Lee Kwan Yew, homme des lumières ...
Vous n’en avez certainement jamais entendu parler, et pourtant c’est l'un des hommes d’Etat devenu figure légendaire en Asie, qui vient de s’éteindre ce dimanche à l’âge de 91 ans.
Je me souviens très bien du jour où j’ai appris la mort du Général de Gaulle : j’ai alors immédiatement éclaté en sanglots. Alors, je pense à tous les singapouriens qui doivent pleurer celui qui a fait d’un comptoir colonial sous-développé l’une des régions les plus riches et les plus avancées socialement du monde.
Pour moi, quand je cherche une comparaison, je ne trouve que ces hommes des lumières, un peu « despotiques » toutefois, que furent Pierre le Grand, Mustafa Kemal, Charles de Gaulle et Habib Bourguiba.
Lee Kwan Yew (1923 – 2015) est issu d’une famille chinoise originaire du Guandong, mais il maîtrisait mal le mandarin. Il a fait ses études de droit et d’économie dans les meilleures universités britanniques. Revenu à Singapour en 1949, il intègre le cabinet de John Laycock, qu’il contribue à faire élire en 1951 sur une liste du Parti progressiste pro-britannique.
L’île est alors une colonie de la Couronne et l’objectif de LKY est d’obtenir son autonomie. Il fonde en 1954 le PAP, Parti de l’Action Populaire et devient Premier Ministre de la colonie en 1959. Pour en finir avec la colonisation, il fait campagne pour une entrée de Singapour dans la fédération malaise.
Mais l’union ne fonctionne pas. Des émeutes raciales éclatent : malais contre chinois qui composent la majorité de la population singapourienne. La Malaisie exclut Singapour qui fait sécession le 7 août 1965 et c’est l’indépendance pour l’île-Etat, désormais entourée de menaces.
Dans son discours du 7 août 1965, Lee Kwan Yew déclare que Singapour est désormais une nation « indépendante souveraine et démocratique, fondée sur les principes de liberté et de justice avec pour but la recherche du bien-être et du bonheur du peuple dans une société la plus forte et la plus égalitaire possible. » C’est une profession de foi que bien des leaders d’anciennes colonies ont proclamée mais qu’en reste-t-il aujourd’hui ailleurs qu’à Singapour ?
Cinquante années plus tard, on ne peut que constater la réussite du modèle social et économique rêvé par Lee et ses successeurs, membres de sa famille politique et fils aîné : un effort continu couronné de succès en faveur de l’éducation, du système de santé publique, du logement social disséminé dans toute la ville et non parqué à sa périphérie, d'un développement économique exemplaire dans une zone privée de ressources naturelles, le tout accompagné d'une politique de préservation de l’environnement …

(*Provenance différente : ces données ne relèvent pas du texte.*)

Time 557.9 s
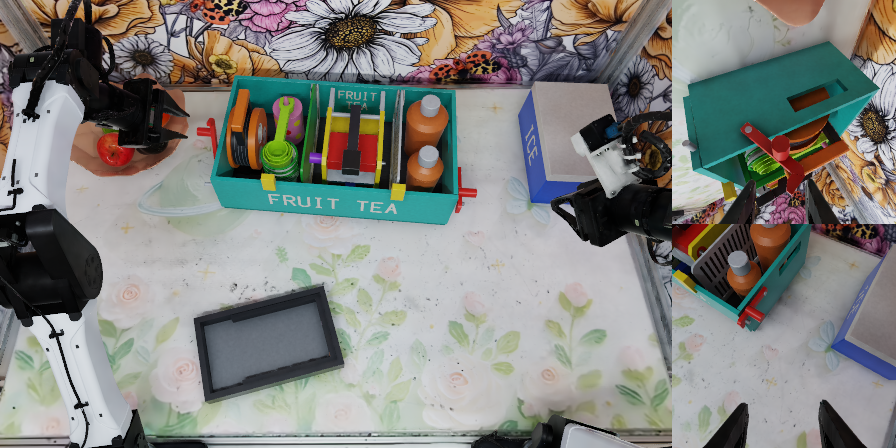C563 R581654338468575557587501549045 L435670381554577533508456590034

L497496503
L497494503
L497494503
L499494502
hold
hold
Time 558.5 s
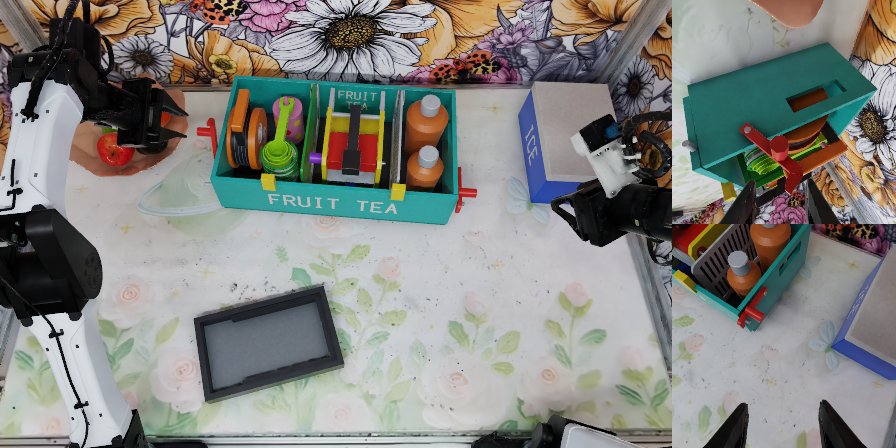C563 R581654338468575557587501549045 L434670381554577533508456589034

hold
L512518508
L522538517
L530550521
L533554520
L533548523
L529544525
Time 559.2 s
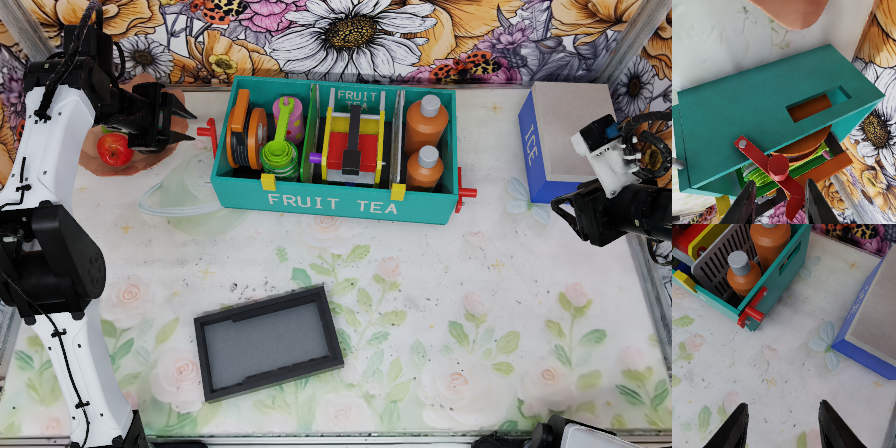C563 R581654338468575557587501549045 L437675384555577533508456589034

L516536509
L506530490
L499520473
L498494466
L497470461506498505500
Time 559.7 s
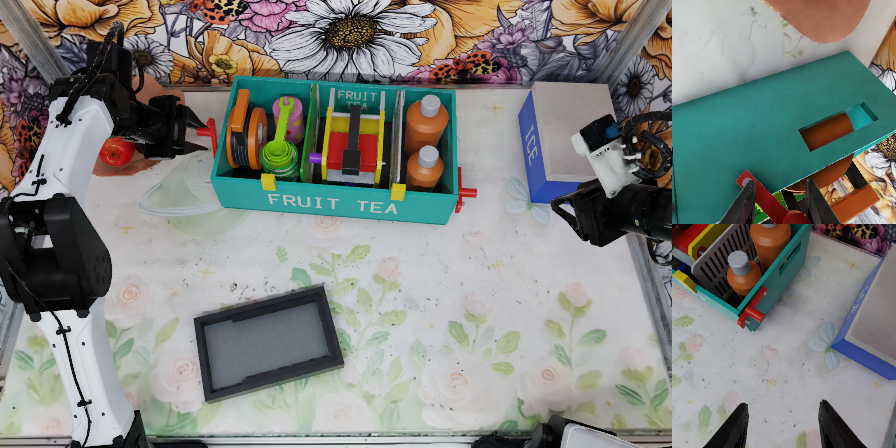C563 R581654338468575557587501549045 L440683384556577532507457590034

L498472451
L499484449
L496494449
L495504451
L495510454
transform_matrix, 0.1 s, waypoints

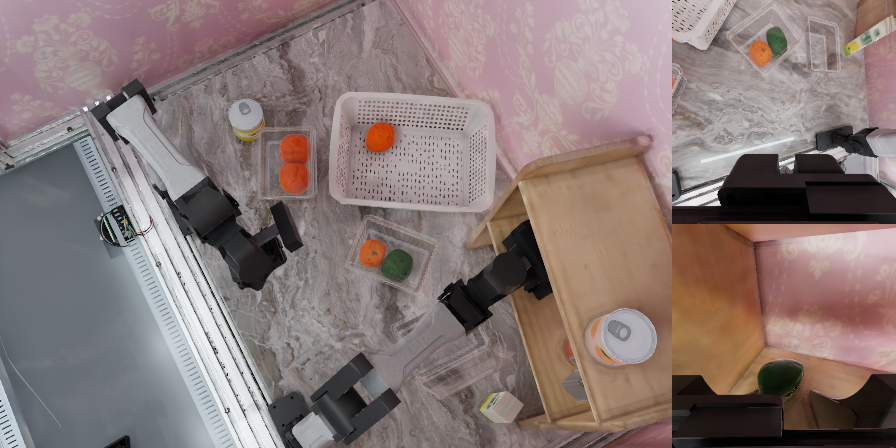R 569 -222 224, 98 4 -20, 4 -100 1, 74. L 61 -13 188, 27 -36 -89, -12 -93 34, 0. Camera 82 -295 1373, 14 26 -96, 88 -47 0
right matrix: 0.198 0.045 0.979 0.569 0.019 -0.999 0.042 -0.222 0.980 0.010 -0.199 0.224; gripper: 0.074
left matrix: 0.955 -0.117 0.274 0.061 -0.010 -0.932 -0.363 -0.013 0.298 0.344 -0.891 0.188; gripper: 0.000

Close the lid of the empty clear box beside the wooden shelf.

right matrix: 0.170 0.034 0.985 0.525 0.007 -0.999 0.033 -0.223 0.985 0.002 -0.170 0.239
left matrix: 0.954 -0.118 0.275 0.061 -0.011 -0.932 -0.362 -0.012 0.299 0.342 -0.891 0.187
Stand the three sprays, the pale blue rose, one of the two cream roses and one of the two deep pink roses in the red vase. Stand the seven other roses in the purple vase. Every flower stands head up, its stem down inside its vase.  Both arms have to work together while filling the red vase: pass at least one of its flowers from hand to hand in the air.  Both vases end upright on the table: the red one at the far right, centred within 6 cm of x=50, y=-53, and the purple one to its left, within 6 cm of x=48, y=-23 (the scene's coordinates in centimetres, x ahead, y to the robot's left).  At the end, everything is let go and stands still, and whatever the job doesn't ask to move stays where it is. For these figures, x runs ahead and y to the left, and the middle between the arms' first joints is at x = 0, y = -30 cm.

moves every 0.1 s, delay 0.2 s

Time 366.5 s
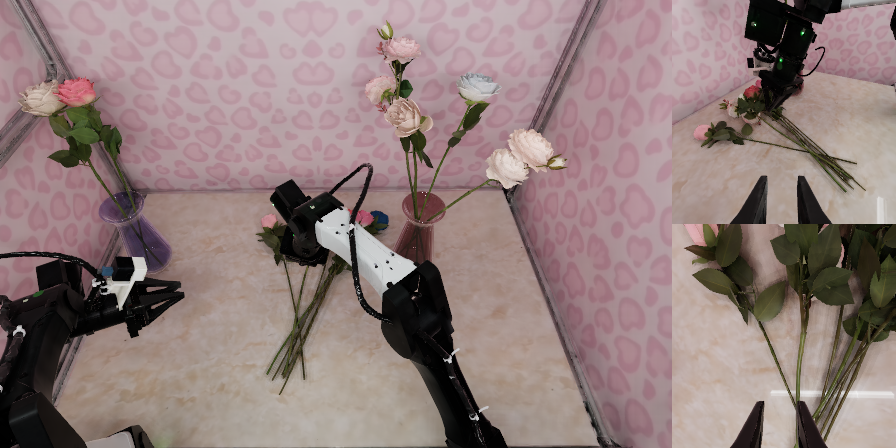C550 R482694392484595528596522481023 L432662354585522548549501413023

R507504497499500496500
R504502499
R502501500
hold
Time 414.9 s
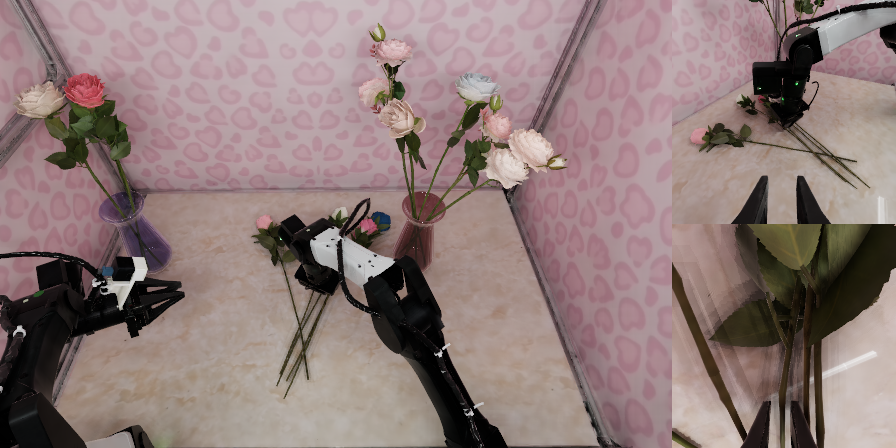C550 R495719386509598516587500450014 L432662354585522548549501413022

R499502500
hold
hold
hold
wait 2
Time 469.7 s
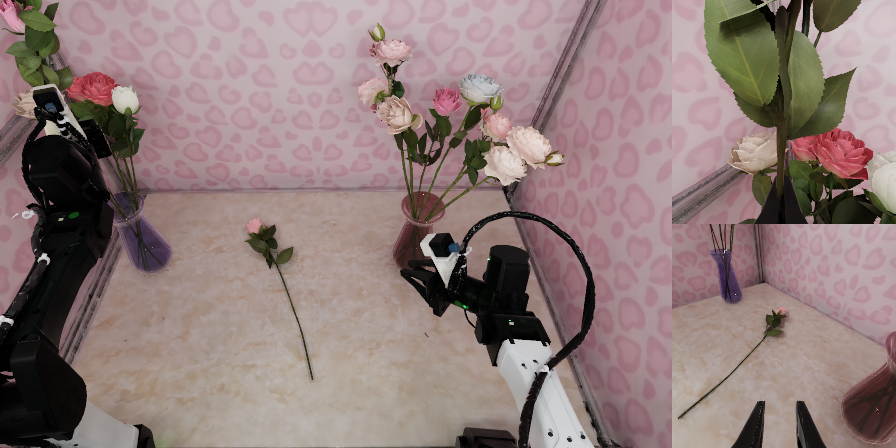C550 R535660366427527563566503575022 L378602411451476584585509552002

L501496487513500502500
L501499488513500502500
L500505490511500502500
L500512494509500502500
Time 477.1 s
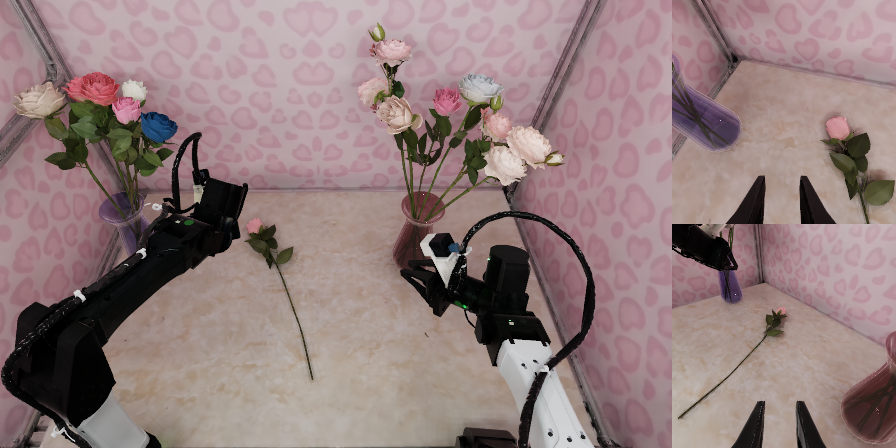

Des questions encore en débat, certes, il y en a : la liberté d’expression limitée, la quasi absence de multipartisme, la lutte contre la corruption, l’indépendance pour la fourniture d’eau potable (mais d’énormes investissements ont été réalisés), un système pénal comportant encore des aberrations pour les occidentaux (bastonnade, peine de mort), l’opacité des opérations financières ….
Chaque fois que j’en parle, et nous y allons pour la quatrième fois très bientôt, on me jette systématiquement à la figure ces défauts … Mais Singapour est un havre d’ordre et de prospérité où toutes les cultures sont exaltées, où les communautés se respectent, dans une commune tension vers un seul but : travailler et gagner de l’argent pour faire progresser ses enfants … Les Singapouriens doivent beaucoup au vieux sage : il a fait de ce comptoir perdu au milieu du détroit de Malacca un pays de rêve pour les disciplinés !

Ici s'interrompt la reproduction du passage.